セリアの能力は異常極まり無い、水と炎の魔力は人が同時に使うと反発し合ってしまい、通常なら術者の命を簡単に奪う。高位魔道士でも二つの魔力を使う時は風と炎、大地と水、大地と風など正反対の魔力は決して掛け合わせない。
それをセリアは簡単にやってしまうのだ、セリアにしか出来ない魔法が無数にある様な気をシャルルは感じていた。

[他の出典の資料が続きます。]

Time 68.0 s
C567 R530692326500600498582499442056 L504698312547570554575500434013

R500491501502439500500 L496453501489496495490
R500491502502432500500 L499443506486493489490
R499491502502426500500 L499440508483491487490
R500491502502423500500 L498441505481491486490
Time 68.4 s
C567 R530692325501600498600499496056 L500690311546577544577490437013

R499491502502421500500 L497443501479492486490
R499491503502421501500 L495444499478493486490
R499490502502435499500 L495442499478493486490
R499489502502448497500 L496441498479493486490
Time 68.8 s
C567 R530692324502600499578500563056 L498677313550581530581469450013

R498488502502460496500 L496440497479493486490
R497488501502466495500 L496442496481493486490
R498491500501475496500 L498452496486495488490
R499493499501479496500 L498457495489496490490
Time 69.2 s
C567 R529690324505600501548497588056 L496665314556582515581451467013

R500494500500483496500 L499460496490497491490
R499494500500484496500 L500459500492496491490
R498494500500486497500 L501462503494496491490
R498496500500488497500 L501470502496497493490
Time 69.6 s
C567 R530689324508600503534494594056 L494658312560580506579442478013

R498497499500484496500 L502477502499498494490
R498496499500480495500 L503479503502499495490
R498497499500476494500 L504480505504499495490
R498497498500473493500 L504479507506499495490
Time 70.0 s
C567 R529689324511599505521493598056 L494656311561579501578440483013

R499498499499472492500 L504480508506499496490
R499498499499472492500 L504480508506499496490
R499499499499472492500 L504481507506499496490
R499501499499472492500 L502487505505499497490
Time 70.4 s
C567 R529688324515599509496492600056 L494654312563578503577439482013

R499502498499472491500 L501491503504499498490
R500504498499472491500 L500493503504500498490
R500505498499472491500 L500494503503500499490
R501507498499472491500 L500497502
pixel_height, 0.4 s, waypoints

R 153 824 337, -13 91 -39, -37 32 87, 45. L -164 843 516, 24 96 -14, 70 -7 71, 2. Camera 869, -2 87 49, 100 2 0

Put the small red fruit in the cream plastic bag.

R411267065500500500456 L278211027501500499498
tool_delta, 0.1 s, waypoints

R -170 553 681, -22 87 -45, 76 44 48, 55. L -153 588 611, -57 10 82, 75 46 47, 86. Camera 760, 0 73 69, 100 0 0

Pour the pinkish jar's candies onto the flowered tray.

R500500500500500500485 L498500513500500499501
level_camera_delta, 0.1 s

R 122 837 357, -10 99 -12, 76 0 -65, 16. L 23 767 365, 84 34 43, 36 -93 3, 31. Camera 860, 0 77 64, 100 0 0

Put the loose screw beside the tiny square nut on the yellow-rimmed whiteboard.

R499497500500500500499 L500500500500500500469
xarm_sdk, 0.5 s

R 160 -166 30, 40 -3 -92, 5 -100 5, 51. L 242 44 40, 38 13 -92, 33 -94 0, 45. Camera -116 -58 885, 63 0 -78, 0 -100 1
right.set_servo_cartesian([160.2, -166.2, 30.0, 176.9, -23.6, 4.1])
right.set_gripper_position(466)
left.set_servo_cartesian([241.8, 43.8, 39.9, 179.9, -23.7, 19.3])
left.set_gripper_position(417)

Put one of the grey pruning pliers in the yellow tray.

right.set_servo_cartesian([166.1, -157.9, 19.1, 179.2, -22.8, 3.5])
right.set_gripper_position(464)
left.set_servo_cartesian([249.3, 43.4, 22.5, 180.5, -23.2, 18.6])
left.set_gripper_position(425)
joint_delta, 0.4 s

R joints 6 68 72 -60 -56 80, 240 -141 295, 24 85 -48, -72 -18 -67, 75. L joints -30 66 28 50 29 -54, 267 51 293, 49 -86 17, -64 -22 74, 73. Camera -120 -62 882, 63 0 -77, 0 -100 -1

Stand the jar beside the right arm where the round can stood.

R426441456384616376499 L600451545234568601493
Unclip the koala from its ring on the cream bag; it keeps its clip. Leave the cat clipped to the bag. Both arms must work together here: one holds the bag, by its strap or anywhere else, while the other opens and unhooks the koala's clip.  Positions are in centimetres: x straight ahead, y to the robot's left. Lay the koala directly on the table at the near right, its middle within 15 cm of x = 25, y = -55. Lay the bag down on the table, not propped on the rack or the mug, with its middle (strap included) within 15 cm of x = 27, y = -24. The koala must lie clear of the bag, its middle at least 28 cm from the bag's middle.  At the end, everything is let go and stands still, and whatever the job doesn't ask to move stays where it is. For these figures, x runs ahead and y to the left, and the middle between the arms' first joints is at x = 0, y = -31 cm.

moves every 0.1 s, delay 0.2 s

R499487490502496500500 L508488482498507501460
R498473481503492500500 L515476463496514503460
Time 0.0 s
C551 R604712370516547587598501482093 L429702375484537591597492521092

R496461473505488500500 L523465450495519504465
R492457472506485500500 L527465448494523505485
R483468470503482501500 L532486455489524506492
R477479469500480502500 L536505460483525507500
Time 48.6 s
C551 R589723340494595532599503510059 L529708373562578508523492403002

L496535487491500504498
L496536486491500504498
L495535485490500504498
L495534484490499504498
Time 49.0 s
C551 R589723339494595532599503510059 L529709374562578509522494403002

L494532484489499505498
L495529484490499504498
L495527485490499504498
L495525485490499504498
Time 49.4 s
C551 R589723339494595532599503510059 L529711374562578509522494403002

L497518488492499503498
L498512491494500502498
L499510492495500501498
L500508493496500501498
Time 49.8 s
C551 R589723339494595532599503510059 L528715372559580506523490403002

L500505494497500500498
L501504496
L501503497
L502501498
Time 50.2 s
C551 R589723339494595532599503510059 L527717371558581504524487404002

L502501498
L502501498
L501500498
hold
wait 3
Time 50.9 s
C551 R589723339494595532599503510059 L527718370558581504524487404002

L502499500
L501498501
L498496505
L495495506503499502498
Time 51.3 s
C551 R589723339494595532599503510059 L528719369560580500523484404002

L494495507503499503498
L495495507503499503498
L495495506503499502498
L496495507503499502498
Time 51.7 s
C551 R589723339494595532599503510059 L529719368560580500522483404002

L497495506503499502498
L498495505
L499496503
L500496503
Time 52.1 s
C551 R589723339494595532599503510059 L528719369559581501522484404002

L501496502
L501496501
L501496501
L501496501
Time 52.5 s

どちらかと言うと、セリエはまともな気がするのだ、セリエは闇の魔力を究極にまで扱っている様なスタイルを感じさせる、誰もが闇はある程度までしか扱わない、それは闇の性質で場合によっては闇に囚われ、肉体を蝕まれ魔物になってしまう者がいるからだ……だがセリエは使いこなしている。極めて珍しいが、まだあり得るのである。
「ふー結界壊せたよー‼︎」
「壊したのは貴女じゃ無くて精霊達でしょ!
それに、結界じゃ無くてアーティファクトが壊れたの!」
「えっ……ダメなの?」
「だめじゃないけど、とりあえず見に行きましょう、壊れたアーティファクト回収しないと」
「はーい」
「セリア頑張ったね。久しぶりじゃ無い?トランス重ねたの」
「うん……でもシャルルさんの魔力本当に強いね、流石元魔女だね!」
「もうそれは言わないで、あまり聞かれたくないんだから、セリエちゃん結界お願い出来る?」
「はい、よろこんで、セリア?」
「うん」
セリエはそう言い一本のナイフを右足に付けているケースから抜いて、空に投げるとセリアがナイフに魔力を送ると、ナイフは五本に分かれて五つの方向に飛んで行き、結界が張られる。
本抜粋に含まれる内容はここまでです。